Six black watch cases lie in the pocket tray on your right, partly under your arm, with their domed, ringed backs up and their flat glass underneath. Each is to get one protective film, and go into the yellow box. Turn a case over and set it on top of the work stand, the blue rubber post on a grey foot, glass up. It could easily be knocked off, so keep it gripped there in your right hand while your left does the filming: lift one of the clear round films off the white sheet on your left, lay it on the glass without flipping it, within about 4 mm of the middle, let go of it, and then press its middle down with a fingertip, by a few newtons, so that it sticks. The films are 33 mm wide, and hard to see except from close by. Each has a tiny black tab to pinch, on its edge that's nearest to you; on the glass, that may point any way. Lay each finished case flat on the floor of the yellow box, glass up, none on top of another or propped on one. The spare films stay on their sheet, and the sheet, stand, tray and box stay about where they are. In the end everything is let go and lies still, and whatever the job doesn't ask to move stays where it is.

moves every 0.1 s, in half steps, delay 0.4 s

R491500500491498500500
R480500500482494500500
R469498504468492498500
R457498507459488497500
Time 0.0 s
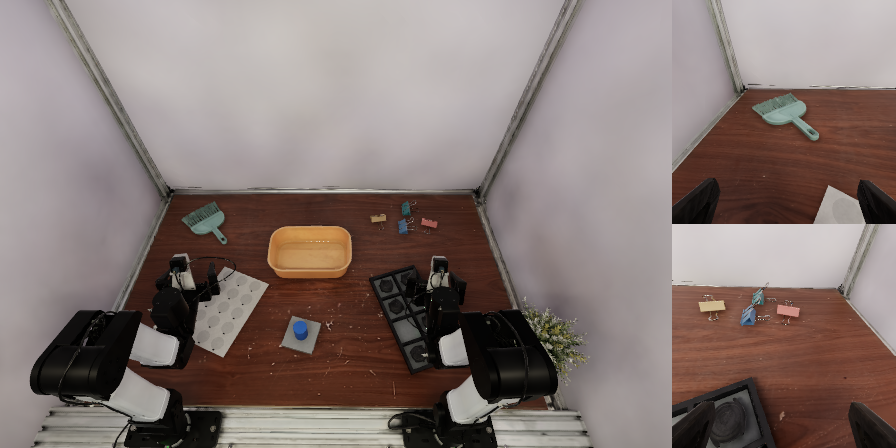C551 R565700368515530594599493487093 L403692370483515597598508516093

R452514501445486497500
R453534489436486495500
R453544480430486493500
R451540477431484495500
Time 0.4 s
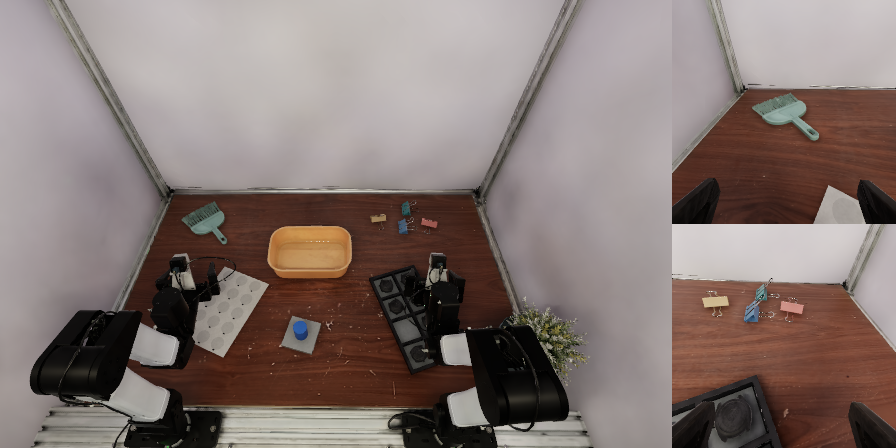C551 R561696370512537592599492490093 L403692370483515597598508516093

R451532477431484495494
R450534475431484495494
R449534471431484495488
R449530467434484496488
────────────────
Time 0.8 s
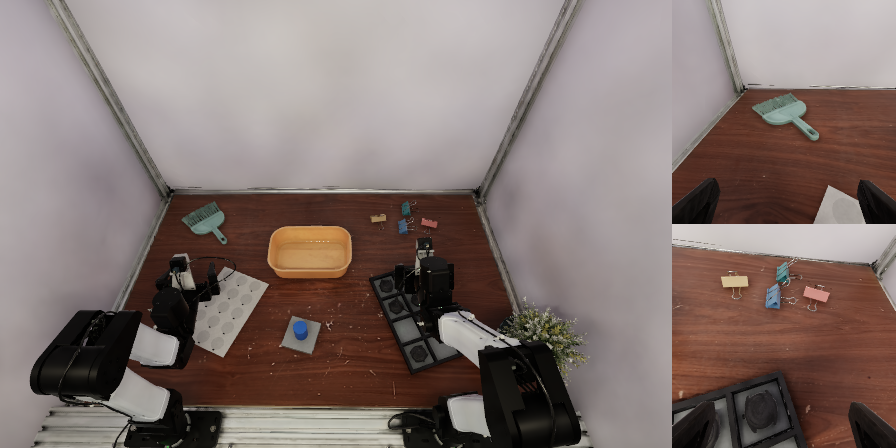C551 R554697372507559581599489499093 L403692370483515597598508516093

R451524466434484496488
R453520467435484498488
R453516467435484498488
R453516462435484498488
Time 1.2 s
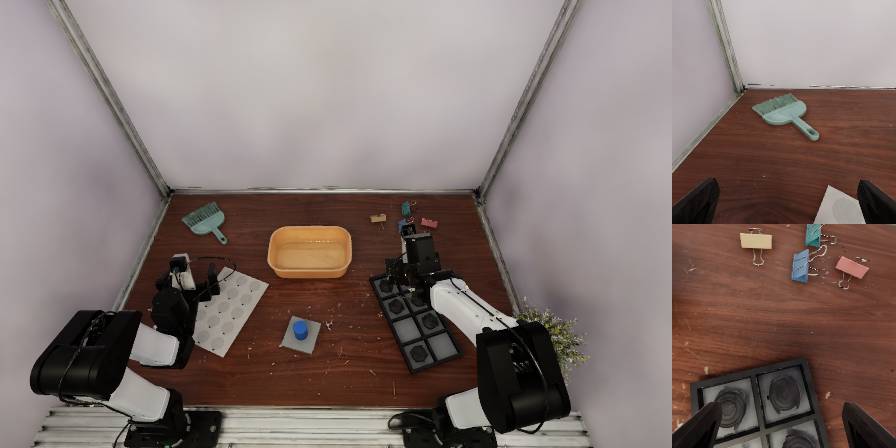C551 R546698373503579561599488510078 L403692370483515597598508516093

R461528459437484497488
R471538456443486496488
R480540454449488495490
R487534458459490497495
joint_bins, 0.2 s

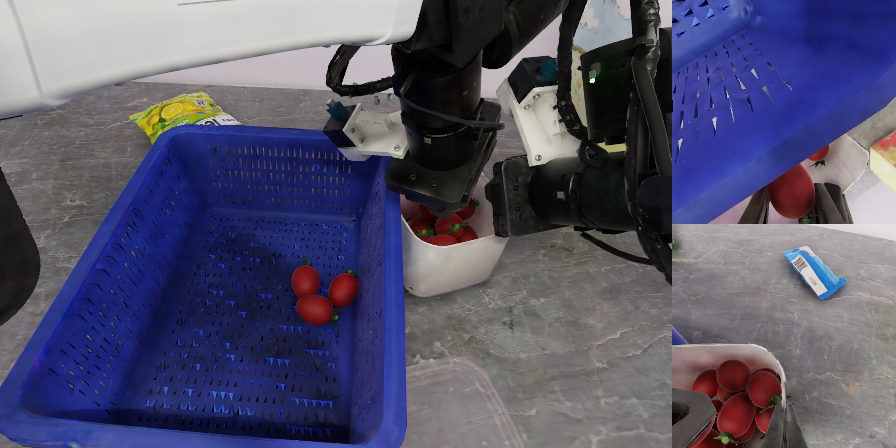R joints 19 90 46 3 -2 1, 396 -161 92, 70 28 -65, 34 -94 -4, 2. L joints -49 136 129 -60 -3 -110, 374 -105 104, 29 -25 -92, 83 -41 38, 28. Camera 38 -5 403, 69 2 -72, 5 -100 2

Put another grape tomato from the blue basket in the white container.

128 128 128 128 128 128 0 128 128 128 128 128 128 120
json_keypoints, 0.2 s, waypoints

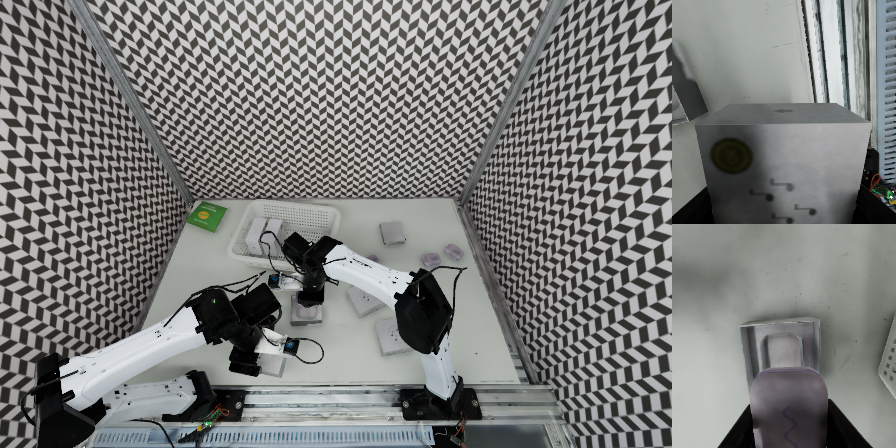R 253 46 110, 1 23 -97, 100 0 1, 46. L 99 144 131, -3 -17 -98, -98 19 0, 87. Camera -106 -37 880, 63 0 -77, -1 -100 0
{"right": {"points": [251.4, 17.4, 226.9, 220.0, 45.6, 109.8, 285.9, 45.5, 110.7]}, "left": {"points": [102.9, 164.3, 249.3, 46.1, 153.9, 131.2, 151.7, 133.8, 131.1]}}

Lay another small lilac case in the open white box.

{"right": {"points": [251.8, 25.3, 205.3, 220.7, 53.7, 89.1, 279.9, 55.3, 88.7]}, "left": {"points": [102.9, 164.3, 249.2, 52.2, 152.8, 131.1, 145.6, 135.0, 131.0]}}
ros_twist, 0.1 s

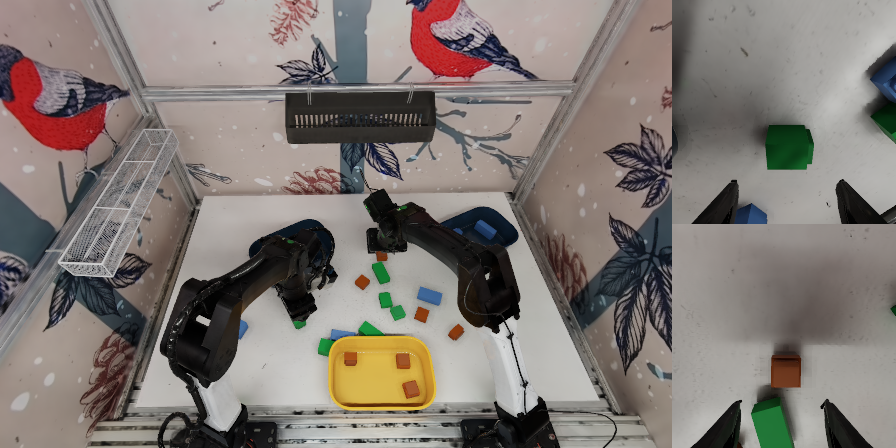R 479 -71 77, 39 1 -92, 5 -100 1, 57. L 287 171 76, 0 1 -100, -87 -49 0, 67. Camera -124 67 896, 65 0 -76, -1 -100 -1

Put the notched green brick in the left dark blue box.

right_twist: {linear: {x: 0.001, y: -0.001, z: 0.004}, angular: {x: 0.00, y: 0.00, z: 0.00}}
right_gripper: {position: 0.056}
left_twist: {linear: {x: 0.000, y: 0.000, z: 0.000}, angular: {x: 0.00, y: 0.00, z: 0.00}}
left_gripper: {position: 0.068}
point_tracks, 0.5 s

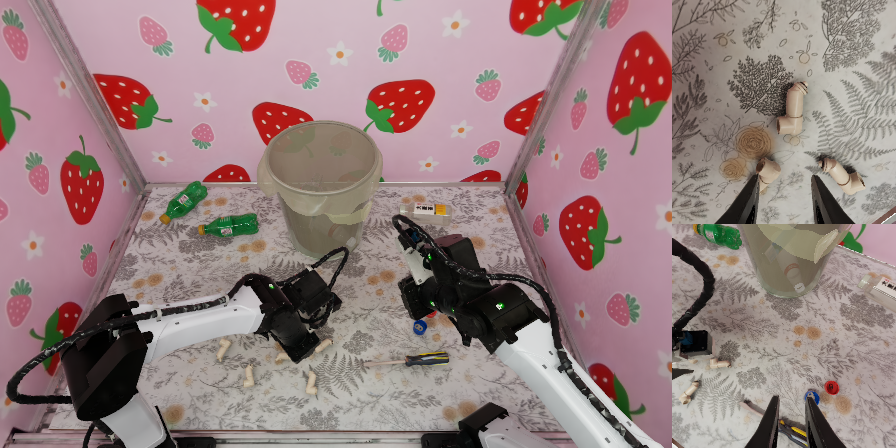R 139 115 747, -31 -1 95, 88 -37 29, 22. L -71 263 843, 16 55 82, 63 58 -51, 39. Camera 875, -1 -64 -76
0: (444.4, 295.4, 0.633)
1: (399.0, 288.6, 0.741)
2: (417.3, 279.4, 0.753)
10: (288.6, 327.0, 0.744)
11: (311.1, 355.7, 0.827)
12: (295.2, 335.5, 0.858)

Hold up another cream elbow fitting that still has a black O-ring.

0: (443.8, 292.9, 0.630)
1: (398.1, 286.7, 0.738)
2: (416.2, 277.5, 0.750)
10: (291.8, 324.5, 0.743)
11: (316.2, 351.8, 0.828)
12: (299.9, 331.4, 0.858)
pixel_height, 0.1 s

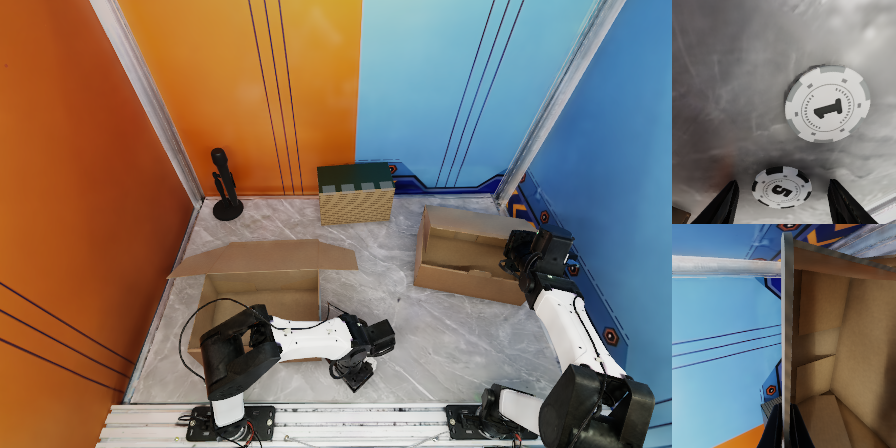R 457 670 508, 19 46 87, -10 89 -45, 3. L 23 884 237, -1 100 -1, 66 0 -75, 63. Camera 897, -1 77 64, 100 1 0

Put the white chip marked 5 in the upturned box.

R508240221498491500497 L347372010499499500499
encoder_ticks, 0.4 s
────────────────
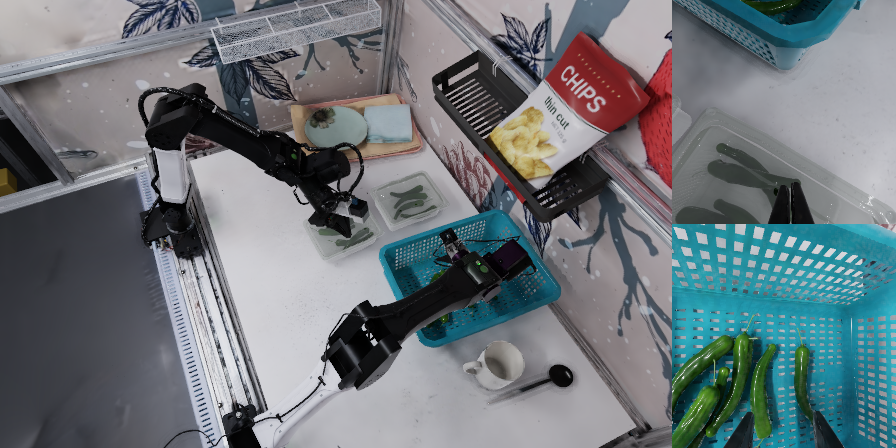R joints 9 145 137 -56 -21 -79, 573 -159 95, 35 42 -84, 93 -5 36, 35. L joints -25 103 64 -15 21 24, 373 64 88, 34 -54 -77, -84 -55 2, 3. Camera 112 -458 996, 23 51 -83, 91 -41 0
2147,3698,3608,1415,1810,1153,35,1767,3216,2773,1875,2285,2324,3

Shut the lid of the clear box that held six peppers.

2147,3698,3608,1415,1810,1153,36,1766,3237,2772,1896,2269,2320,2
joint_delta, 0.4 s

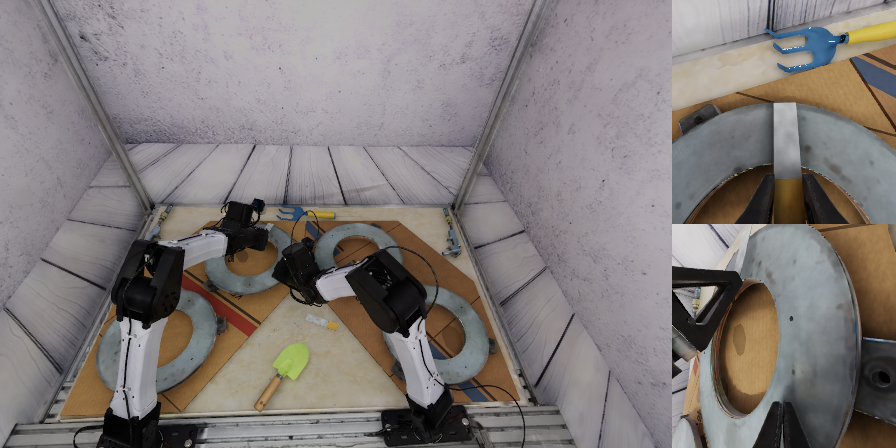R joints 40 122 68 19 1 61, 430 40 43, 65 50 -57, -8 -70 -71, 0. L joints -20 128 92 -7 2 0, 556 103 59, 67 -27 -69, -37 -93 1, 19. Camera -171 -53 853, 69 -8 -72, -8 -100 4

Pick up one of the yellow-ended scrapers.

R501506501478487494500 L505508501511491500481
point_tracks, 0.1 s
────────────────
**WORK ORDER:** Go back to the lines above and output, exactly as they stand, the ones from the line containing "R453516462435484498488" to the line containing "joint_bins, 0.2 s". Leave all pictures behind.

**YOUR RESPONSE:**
R453516462435484498488
Time 1.2 s
C551 R546698373503579561599488510078 L403692370483515597598508516093

R461528459437484497488
R471538456443486496488
R480540454449488495490
R487534458459490497495
joint_bins, 0.2 s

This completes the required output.